Adam Capon | Environmental Risk Sciences (EnRiskS), Sydney, NSW, Australia; School of Public Health, Facility of Medicine and Health, University of Sydney, NSW, Australia

Jackie Wright | Environmental Risk Sciences (EnRiskS), Sydney, NSW, Australia

Corresponding author

Adam Capon |

Competing interests

Environmental Risk Sciences has done consulting work for NSW Planning on matters unrelated to this paper. Environmental Risk Sciences has undertaken consulting on a range of major infrastructure projects where public health aspects of particulate matter are assessed. These works are done to support environmental impact applications.

Author contributions

AC and JW designed and wrote the paper.


Objectives: Many large-scale developments in Australia, such as road infrastructure, are subject to community concern due to their ongoing emission of particulate matter that may lead to adverse health impacts. The assessment of these impacts is guided by planning and health policies, but these policies have limitations. The objective of this paper is to provide an approach to setting an incremental guideline that can be used by regulators and health professionals to assess the impact of particulate matter from a development on a population, specifically the impact of particulate matter less than or equal to 2.5 micrometres in diameter (PM2.5).

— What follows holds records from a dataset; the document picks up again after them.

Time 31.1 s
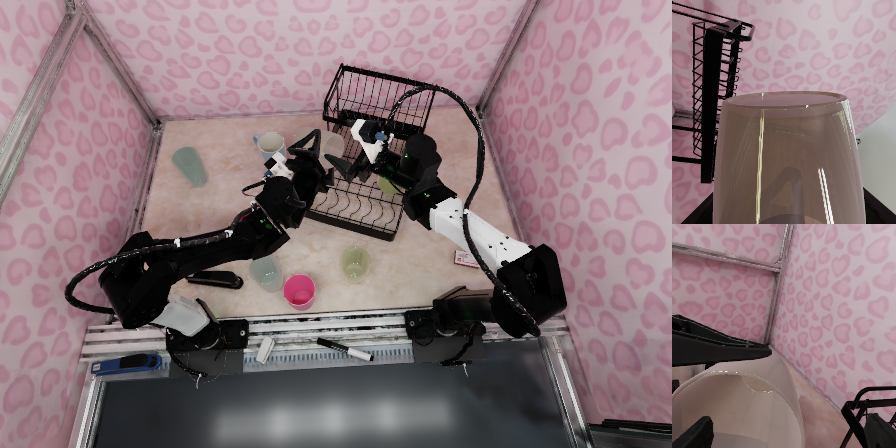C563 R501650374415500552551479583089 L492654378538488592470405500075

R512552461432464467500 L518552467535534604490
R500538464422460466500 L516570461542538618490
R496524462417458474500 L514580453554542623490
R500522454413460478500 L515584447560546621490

Type of program or service: Environmental health policy.

Methods: The calculation of PM2.5 concentrations and life days lost using concentration response functions and life tables.

Results: We calculated annual incremental concentrations of PM2.5 for a 1 in 1 000 000 increased risk of mortality, a 1 in 100 000 increased risk of mortality and a 1 in 10 000 increased risk of mortality along with associated life days lost. These values can be used to assess the acceptability of PM2.5 health impacts from a development.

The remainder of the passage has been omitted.